Assuming that the results of the comparisons are consistent - that is, you don't have any cycles - you should have a directed acyclic graph.
Think about what happens if you topologically sort this DAG. What you'll end up with is one possible ordering of the values that's consistent with all of the constraints. The reason for this is that in a topological ordering, you won't place an element x before an element y if there is any transitive series of edges leading from y to x, and there's a transitive series of edges leading from y to x if there's a chain of comparisons that transitively indicates that y precedes x.
You can actually make a stronger claim: the set of all topological orderings of the DAG is exactly the set of all possible orderings that satisfy all the constraints. We've already argued that every topological ordering satisfies all the constraints, so all we need to do now is argue that every sequence satisfying all the constraints is a valid topological ordering. The argument here is essentially that if you obey all the constraints, you never place any element in the sequence before something that it transitively compares less than, so you never place any element in the sequence before something that has a path to it.
This then gives us a nice way to solve the problem: take the graph formed this way and see if it has exactly one topological ordering. If so, then that ordering is the unique sorted order. If not, then there are two or more orderings.

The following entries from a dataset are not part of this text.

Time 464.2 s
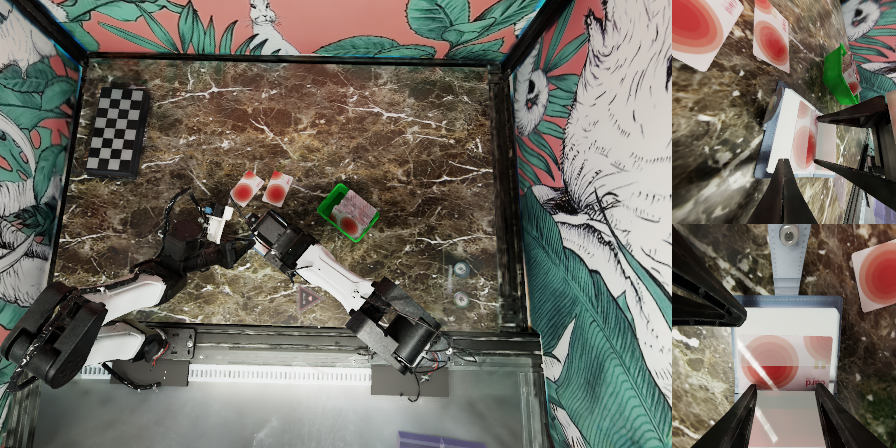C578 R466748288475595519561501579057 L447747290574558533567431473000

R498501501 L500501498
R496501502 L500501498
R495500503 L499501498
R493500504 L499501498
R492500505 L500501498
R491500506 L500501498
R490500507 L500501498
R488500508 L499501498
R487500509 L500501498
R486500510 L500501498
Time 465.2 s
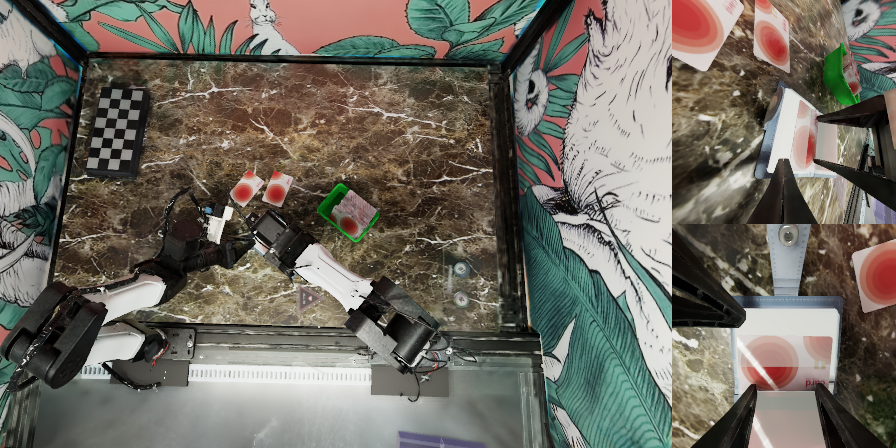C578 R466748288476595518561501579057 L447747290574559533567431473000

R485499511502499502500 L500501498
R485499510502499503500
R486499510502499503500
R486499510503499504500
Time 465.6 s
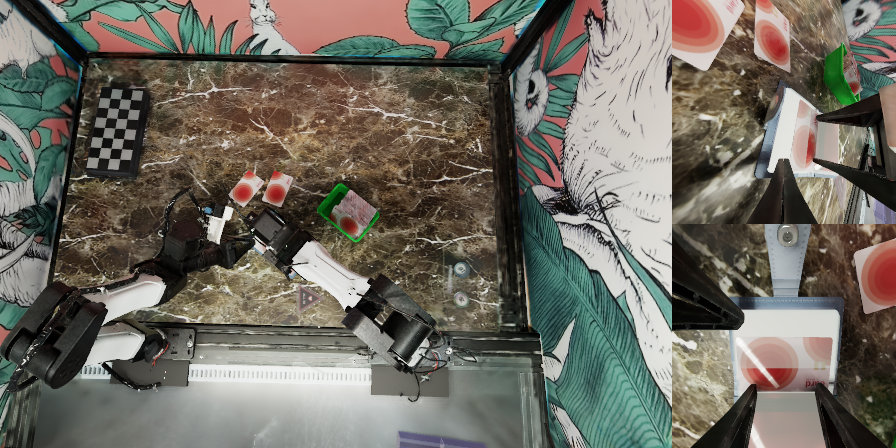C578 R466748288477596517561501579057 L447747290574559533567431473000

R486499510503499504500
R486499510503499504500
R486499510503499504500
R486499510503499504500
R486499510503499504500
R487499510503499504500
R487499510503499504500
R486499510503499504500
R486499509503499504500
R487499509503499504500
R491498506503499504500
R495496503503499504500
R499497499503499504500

So how best to go about this? Well, one of the standard algorithms for doing a topological sort is to annotate each node with its indegree, then repeatedly pull off a node of indegree zero and adjust the indegrees of its successors. The DAG has exactly one topological ordering if in the course of performing this algorithm, at every stage there is exactly one node of indegree zero, since in that case the topological ordering is forced.
With the right setup and data structures, you can implement this to run in time O(n + m), where n is the number of nodes and m is the number of constraints. I'll leave those details as a proverbial exercise to the reader. :-)
Upvotes: 4
Reputation: 10882
Your problem can be reduced to the well-known Topological sort.

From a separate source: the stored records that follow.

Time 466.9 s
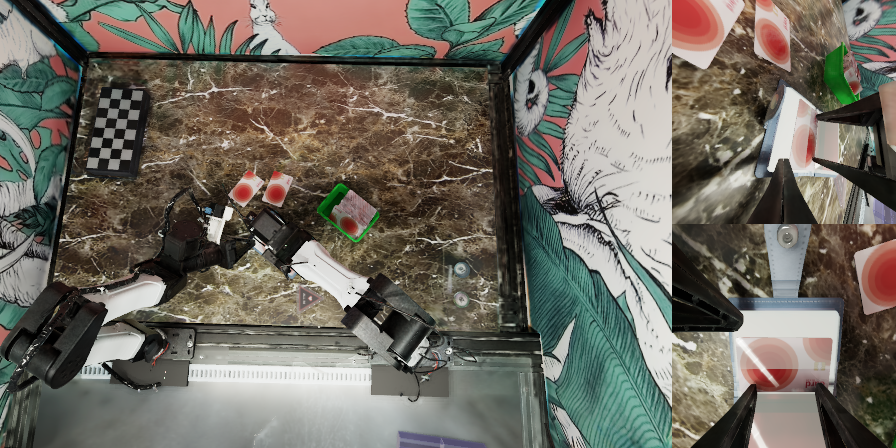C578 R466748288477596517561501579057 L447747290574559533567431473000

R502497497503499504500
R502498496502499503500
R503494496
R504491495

To prove that "C contains enough information to sort" is to prove the uniqueness of topological sort:
If a topological sort has the property that all pairs of consecutive vertices in the sorted order are connected by edges, then these edges form a directed Hamiltonian path in the DAG. If a Hamiltonian path exists, the topological sort order is unique; no other order respects the edges of the path. Conversely, if a topological sort does not form a Hamiltonian path, the DAG will have two or more valid topological orderings, for in this case it is always possible to form a second valid ordering by swapping two consecutive vertices that are not connected by an edge to each other. Therefore, it is possible to test in linear time whether a unique ordering exists, and whether a Hamiltonian path exists, despite the NP-hardness of the Hamiltonian path problem for more general directed graphs (Vernet & Markenzon 1997).
Upvotes: 2